Film de David et Raphaël Vital-Durand
Pays : France
Année de sortie : 2018
Scénario : Stéphane Miquel, David Vital-Durand et Raphaël Vital-Durand, d’après le roman Et mon cœur transparent de Véronique Ovaldé
Photographie : Jérôme Robert
Montage : Richard Marizy
Musique : Erwan Coïc
Avec : Julien Boisselier, Caterina Murino, Serge Riaboukine, Sara Giraudeau, Magaly Berdy
Lancelot : Le monde est limpide et mon cœur, transparent.
Et mon cœur transparent remue les codes du polar à la française par le biais d’une atmosphère décalée, mêlant film noir et conte engagé. Une réussite.
Synopsis du film
Lancelot Rubinstein (Julien Boisselier) se laisse porter par un mariage monotone et un quotidien sans surprises, jusqu’au jour où il rencontre la belle Irina (Caterina Murino), avec laquelle il se met rapidement en couple. Tous deux partagent des jours heureux jusqu’au jour où Irina meurt dans des circonstances mystérieuses. Lancelot réalise alors peu à peu qu’il ignorait beaucoup de choses sur sa compagne…
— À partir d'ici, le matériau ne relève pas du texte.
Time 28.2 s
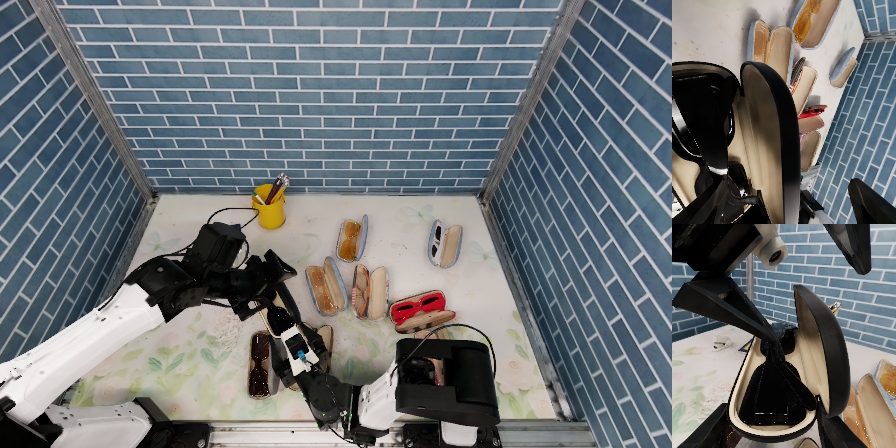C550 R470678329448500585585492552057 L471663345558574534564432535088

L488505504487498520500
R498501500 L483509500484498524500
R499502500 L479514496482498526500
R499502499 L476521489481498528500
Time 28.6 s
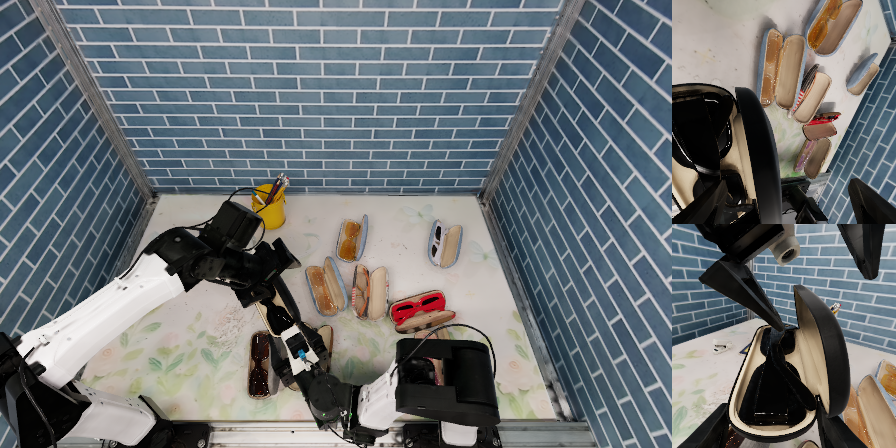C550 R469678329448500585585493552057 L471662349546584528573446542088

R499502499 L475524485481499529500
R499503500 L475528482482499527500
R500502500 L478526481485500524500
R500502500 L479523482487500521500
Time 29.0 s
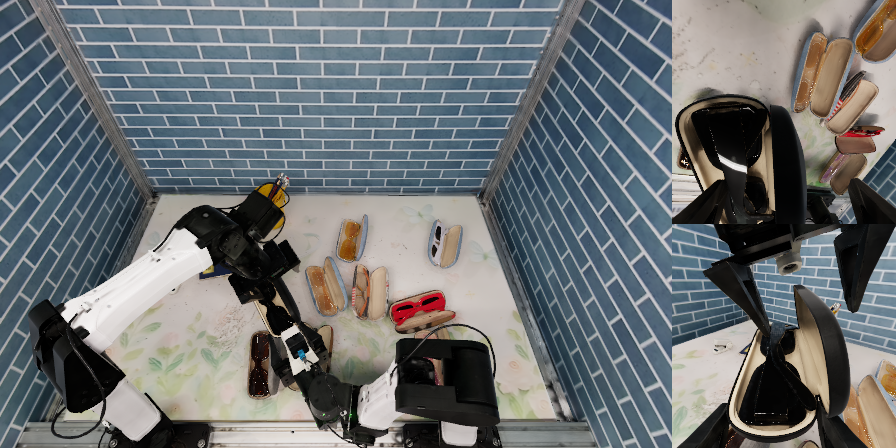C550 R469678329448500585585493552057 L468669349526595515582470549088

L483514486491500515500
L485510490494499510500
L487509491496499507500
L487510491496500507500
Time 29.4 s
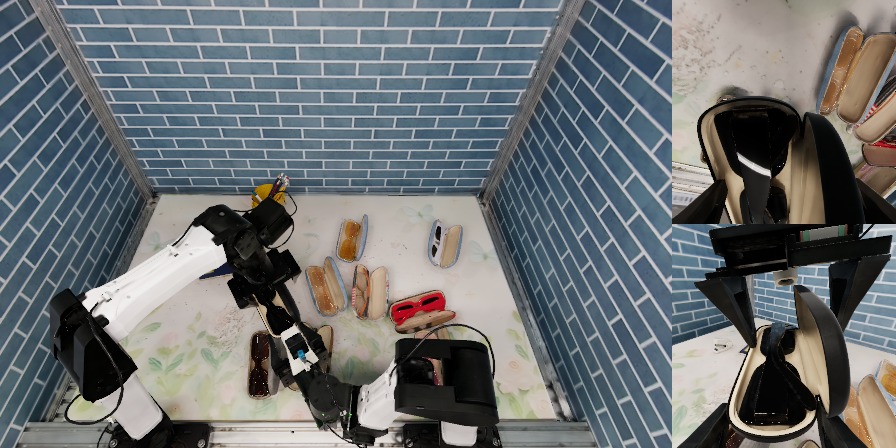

Critique de Et mon cœur transparent
Avant de réaliser avec son frère Raphaël Et mon cœur transparent, son premier long métrage pour le cinéma, David Vital-Durand a tourné des clips (pour Brigitte Fontaine et Sinead O’Conor, notamment) et a participé (en 2013) au Cross Channel Film Lab, un laboratoire de recherche dont la vocation est de favoriser l’utilisation de technologies modernes (comme la 3D et les effets spéciaux) chez des films à petit et moyen budget.
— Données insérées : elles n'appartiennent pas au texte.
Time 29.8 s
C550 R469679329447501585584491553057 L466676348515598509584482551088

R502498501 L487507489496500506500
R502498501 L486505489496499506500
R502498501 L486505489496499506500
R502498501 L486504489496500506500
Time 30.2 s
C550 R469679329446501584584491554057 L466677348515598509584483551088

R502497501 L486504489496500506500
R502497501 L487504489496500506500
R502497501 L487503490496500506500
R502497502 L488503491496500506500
Ce background se ressent dans l’esthétique stylisée et sophistiquée de Et mon cœur transparent, qui prend à rebours un certain réalisme à la française (n’y voir rien de péjoratif). Mais attention, si les effets de style au cinéma brassent parfois du vide, ils sont ici mis au service du récit ; un récit comparable à un tableau dont l’auteur se serait risqué à des alliages de couleurs singuliers, des perspectives déroutantes.
Le roman de Véronique Ovaldé sur lequel le film est basé (Et mon cœur transparent, publié en 2008) comprend aussi bien des motifs empruntés au hardboiled façon Raymond Chandler (le personnage campé par Caterina Murino évoque l’archétype de la séductrice mystérieuse qui hante les romans noirs) que l’univers plus onirique des contes, auquel le prénom du héros (Lancelot, interprété par Julien Boisselier) renvoie directement. Tout cela est intégré à un récit souvent drôle, toujours alerte, dans le fond très simple mais qui est construit et filmé d’une manière inventive, si bien qu’on éprouve rapidement l’agréable sensation de fouler un terrain nouveau, distinct de celui vers lequel nous guident la majeure partie des polars français.
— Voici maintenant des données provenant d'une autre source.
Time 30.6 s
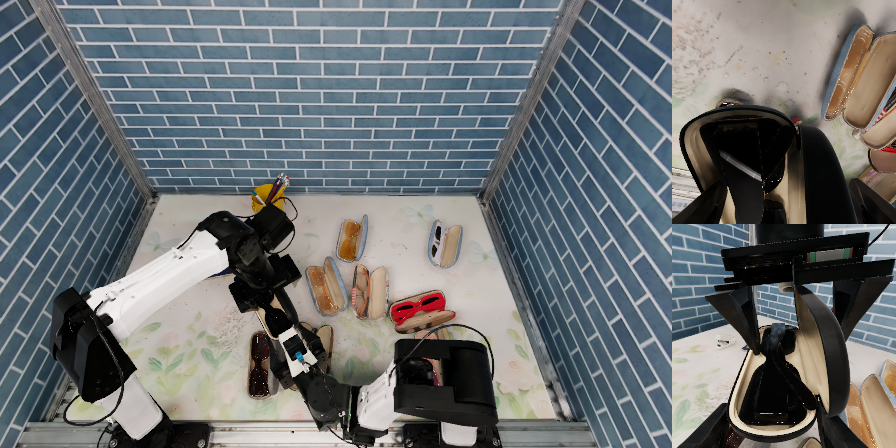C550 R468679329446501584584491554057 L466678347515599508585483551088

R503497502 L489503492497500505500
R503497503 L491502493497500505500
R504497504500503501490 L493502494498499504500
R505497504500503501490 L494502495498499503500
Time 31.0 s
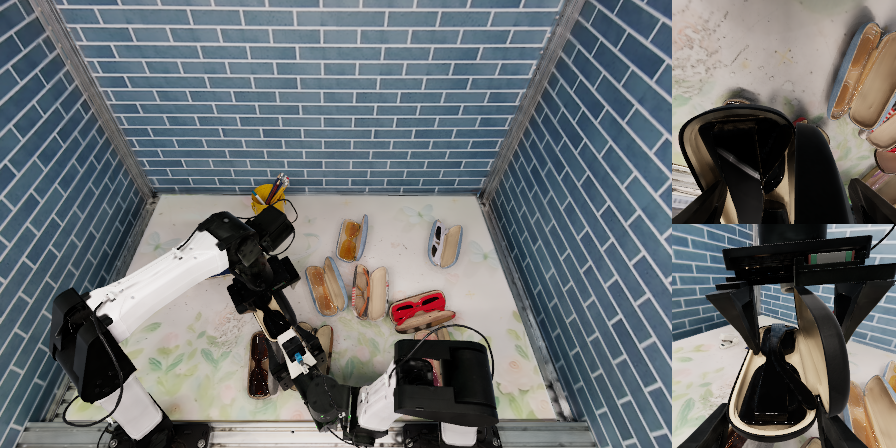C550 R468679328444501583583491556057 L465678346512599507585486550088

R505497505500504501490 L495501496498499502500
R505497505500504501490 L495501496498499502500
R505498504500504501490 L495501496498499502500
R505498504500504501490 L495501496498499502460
C’est que l’on sent ici un parfum de liberté que ces derniers n’exhalent qu’assez rarement, sauf par exemple chez des auteurs comme Guillaume Nicloux (Le Poulpe, avec lequel Et mon cœur transparent partage d’ailleurs un regard critique sur les milieux d’argent). Cette singularité risque malheureusement de se retourner contre Et mon cœur transparent, commercialement parlant – mais elle justifie que l’on défende ce film intrigant et engagé, ainsi que la démarche artistique sincère et originale dont il témoigne.
Bande-annonce
Et mon cœur transparent séduit par son audace formelle et une liberté de ton que les réalisateurs manient avec un mélange de fantaisie et de rigueur. Si l'on ajoute à ces qualités une belle galerie de comédiens et une bande originale efficace (d'Erwan Coïc), on en conclura qu'on tient là un premier film prometteur, dont on espère que l'originalité assumée ne rebutera pas un cinéma français peu friand des contre-allées.